Baylor Regents Approve Advanced Research Institute, Announce Plans To Mark The 400th Anniversary of Baptists

July 20, 2007

- Board also upgrades medical humanities program, hears updates on Baylor 2012, future fundraising and strategic planning -

Media contact: Lori Fogleman, director of media communications, (254) 710-6275

The Baylor University Board of Regents concluded its three-day July retreat on Friday, approving the formation of the Baylor Advanced Research Institute (BARI) and upgrading the medical humanities program, and announced Baylor's plans to mark the 400th anniversary of the founding of the first Baptist churches with a year-long celebration beginning in fall 2008.

In his State of the University report, President John M. Lilley spoke to the board about Baylor's planned commemoration of this important period in Baptist history: John Smyth's founding of the first Baptist churches in Holland in 1609. As the world's flagship Baptist university, Lilley said Baylor will take a leadership role highlighting the significance of the Baptist heritage in scholarship, the arts, preaching and culture. Events throughout the 2008-2009 academic year are in the planning stages and will engage representatives from national and international Baptist organizations.

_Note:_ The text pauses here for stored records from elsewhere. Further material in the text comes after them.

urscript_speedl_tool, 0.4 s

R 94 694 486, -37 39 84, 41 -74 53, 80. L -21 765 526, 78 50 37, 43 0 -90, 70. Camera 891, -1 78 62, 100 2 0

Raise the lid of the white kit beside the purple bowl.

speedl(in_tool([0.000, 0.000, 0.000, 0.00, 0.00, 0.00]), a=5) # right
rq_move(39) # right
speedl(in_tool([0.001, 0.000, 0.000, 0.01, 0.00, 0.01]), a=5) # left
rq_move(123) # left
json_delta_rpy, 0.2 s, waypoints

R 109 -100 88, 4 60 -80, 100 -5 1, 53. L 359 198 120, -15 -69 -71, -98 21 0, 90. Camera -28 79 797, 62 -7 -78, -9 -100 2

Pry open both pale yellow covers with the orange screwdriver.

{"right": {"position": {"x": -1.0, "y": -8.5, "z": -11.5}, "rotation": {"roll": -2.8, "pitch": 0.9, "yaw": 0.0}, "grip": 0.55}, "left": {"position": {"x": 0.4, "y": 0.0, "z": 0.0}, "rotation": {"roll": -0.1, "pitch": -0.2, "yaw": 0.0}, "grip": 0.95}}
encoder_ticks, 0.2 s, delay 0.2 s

"As the largest and most comprehensive Baptist university, it is fitting that we would commemorate on the campus of Baylor University, the 400th anniversary of Baptists in the world," Lilley said. "We are immensely proud of our Baptist heritage, and we look forward to celebrating the wonderful tradition and conviction of that same faith which inspires all that we do today."

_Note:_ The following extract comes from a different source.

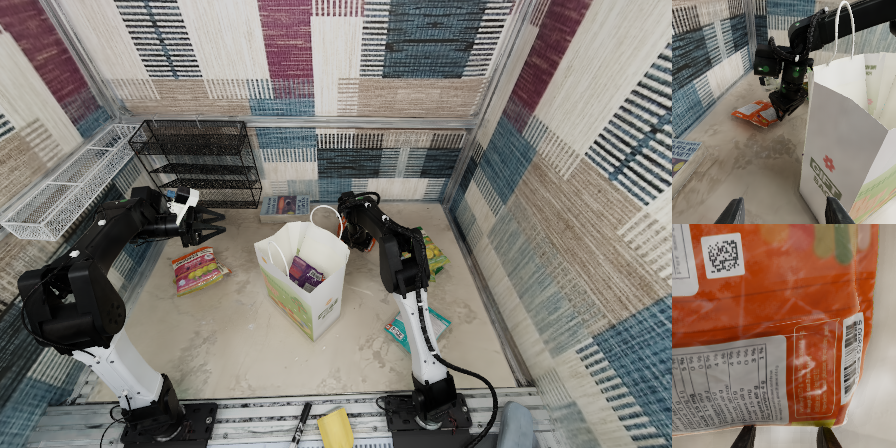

Baylor plans a kick-off event in early fall 2008. The university will release more details on Baylor's website (www.baylor.edu) as plans for the various events are finalized in the coming months.

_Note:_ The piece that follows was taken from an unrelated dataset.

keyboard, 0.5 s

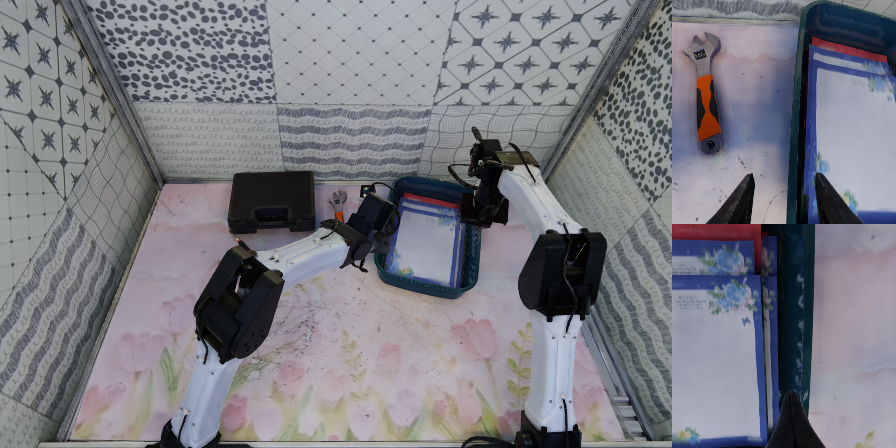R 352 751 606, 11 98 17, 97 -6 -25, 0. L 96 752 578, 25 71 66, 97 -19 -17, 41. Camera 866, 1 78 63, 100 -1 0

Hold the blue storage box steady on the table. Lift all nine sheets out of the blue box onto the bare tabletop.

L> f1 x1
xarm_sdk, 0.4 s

In other action, with Friday's approval of Regents, the Baylor Advanced Research Institute (BARI) will further strengthen the research environment at Baylor by providing faculty with new industrially-funded research opportunities, student internships and graduate faculty funding to meet the scientific challenges of the future. The BARI's goal is to narrow the gap between discoveries in Baylor's research laboratories and their practical application in industry.

"In addition to opportunities for Baylor faculty and students, the BARI will provide both established and start-up companies with the personnel, training and infrastructure necessary for creating new financially stable high growth enterprises," said Dr. Truell W. Hyde, vice provost for research at Baylor. "This will, in turn, enhance Baylor's research and education efforts by offering students at both the graduate and undergraduate level opportunities to work closely with industrial collaborators, while experiencing research opportunities outside of the traditional academic setting."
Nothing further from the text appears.